YOLO COUNTY, Calif. (KTXL) — Winemakers have been on alert with the current wildfires still burning in Northern California.
It turns out that destruction of vines is not the worry. Instead, it’s how the heavy smoke might affect the taste of the wine that is produced in fire-ravaged areas.
Wildfire smoke has resulted in air quality warnings but along with people, the smoke is also affecting wine grapes in areas stretching from the Santa Cruz mountains, through Napa and Sonoma counties and into expanding wine regions in Yolo County and beyond.
The phenomena is labeled “wine taint.”
“Ash tray character in the back of your throat that is distinctive of throat taint,” said Dr. Anita Oberholster, a professor of enology and viticulture at the University of California, Davis.
Since winemaking is an art based on complex flavors, the hint of smoke and ash flavors in the final product can be ruinous to the final product.
The frustrating thing is there is no telling how much smokey, phenol-based chemicals grapes absorb through the skin of the fruit. Red grapes are more susceptible.
Even if it can’t be tasted in the grapes themselves, it can show up in the fermenting process and can get stronger as wine ages.
“It definitely makes winemaking a lot trickier,” Oberholster told FOX40.
Oberholster has done extensive field testing since the 2017 fires in Napa and Sonoma counties.
Right now, chemical testing of grapes and fermenting samples have been tried.
There are also various filtering systems that are being developed, which, in turn, can adversely affect a wine’s taste. Other strategies call for enhancing fruity flavors to mask the taint of smoke and protective coatings are being looked at.

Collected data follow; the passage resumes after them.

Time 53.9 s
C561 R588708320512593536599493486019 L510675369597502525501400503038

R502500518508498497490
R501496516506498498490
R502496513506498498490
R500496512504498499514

“Yes, there are some tools of the trade, some tricks you can do,” Oberholster said. “But there’s really not a 100% cure for what we call ‘smoke taint.’”
California winemakers won’t release wines that turn out to be smoke tainted.
“They won’t release anything that can potentially impact people’s opinion of their labels,” Oberholster explained.
But that can also mean a potential loss of product and profit.
“It’s another potential economic impact on an industry that is already struggling,” Oberholster told FOX40.
There is more research to be done because wildfires aren’t going to be going away in years to come.
Winemakers say a mild smokey taste is not necessarily bad. Those aged in toasted oak barrels have that quality.
Those with a heavy “smoke taint” will likely not pass quality control, so it’s not likely customers will see those bottles on the shelves.